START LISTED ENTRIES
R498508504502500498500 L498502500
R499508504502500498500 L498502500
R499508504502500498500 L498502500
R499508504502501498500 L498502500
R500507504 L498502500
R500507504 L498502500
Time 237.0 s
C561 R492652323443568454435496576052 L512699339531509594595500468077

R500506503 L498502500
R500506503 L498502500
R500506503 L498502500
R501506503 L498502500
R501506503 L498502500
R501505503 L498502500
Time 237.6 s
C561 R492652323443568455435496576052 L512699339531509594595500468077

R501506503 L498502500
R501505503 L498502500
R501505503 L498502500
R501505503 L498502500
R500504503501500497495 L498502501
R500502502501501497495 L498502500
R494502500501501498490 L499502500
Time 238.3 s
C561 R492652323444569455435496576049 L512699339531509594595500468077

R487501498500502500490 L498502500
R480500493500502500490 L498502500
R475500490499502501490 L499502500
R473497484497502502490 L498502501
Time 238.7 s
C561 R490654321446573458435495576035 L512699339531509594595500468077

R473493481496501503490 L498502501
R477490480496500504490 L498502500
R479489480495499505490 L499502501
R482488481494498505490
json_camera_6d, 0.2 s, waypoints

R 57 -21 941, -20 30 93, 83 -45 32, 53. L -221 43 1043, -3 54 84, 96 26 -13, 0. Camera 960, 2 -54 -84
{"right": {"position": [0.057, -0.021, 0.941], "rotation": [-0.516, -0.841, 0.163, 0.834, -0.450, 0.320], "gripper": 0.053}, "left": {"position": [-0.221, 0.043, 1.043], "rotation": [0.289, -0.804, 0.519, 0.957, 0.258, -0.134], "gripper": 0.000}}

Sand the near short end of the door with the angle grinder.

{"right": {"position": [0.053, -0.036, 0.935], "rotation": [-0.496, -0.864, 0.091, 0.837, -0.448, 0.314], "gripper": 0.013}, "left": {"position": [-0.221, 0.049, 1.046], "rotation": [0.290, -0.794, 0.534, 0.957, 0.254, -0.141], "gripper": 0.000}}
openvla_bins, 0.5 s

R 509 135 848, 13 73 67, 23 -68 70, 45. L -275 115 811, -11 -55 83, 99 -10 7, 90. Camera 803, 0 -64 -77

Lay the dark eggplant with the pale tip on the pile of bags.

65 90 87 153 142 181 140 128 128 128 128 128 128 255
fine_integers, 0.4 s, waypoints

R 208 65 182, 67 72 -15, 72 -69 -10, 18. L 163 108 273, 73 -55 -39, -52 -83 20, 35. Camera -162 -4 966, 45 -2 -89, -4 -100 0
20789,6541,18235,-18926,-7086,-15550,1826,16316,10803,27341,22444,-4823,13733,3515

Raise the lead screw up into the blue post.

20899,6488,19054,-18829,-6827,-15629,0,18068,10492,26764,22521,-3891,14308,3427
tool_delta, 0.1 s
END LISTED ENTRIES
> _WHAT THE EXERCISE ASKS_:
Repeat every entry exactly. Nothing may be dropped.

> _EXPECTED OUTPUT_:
R498508504502500498500 L498502500
R499508504502500498500 L498502500
R499508504502500498500 L498502500
R499508504502501498500 L498502500
R500507504 L498502500
R500507504 L498502500
Time 237.0 s
C561 R492652323443568454435496576052 L512699339531509594595500468077

R500506503 L498502500
R500506503 L498502500
R500506503 L498502500
R501506503 L498502500
R501506503 L498502500
R501505503 L498502500
Time 237.6 s
C561 R492652323443568455435496576052 L512699339531509594595500468077

R501506503 L498502500
R501505503 L498502500
R501505503 L498502500
R501505503 L498502500
R500504503501500497495 L498502501
R500502502501501497495 L498502500
R494502500501501498490 L499502500
Time 238.3 s
C561 R492652323444569455435496576049 L512699339531509594595500468077

R487501498500502500490 L498502500
R480500493500502500490 L498502500
R475500490499502501490 L499502500
R473497484497502502490 L498502501
Time 238.7 s
C561 R490654321446573458435495576035 L512699339531509594595500468077

R473493481496501503490 L498502501
R477490480496500504490 L498502500
R479489480495499505490 L499502501
R482488481494498505490
json_camera_6d, 0.2 s, waypoints

R 57 -21 941, -20 30 93, 83 -45 32, 53. L -221 43 1043, -3 54 84, 96 26 -13, 0. Camera 960, 2 -54 -84
{"right": {"position": [0.057, -0.021, 0.941], "rotation": [-0.516, -0.841, 0.163, 0.834, -0.450, 0.320], "gripper": 0.053}, "left": {"position": [-0.221, 0.043, 1.043], "rotation": [0.289, -0.804, 0.519, 0.957, 0.258, -0.134], "gripper": 0.000}}

Sand the near short end of the door with the angle grinder.

{"right": {"position": [0.053, -0.036, 0.935], "rotation": [-0.496, -0.864, 0.091, 0.837, -0.448, 0.314], "gripper": 0.013}, "left": {"position": [-0.221, 0.049, 1.046], "rotation": [0.290, -0.794, 0.534, 0.957, 0.254, -0.141], "gripper": 0.000}}
openvla_bins, 0.5 s

R 509 135 848, 13 73 67, 23 -68 70, 45. L -275 115 811, -11 -55 83, 99 -10 7, 90. Camera 803, 0 -64 -77

Lay the dark eggplant with the pale tip on the pile of bags.

65 90 87 153 142 181 140 128 128 128 128 128 128 255
fine_integers, 0.4 s, waypoints

R 208 65 182, 67 72 -15, 72 -69 -10, 18. L 163 108 273, 73 -55 -39, -52 -83 20, 35. Camera -162 -4 966, 45 -2 -89, -4 -100 0
20789,6541,18235,-18926,-7086,-15550,1826,16316,10803,27341,22444,-4823,13733,3515

Raise the lead screw up into the blue post.

20899,6488,19054,-18829,-6827,-15629,0,18068,10492,26764,22521,-3891,14308,3427
tool_delta, 0.1 s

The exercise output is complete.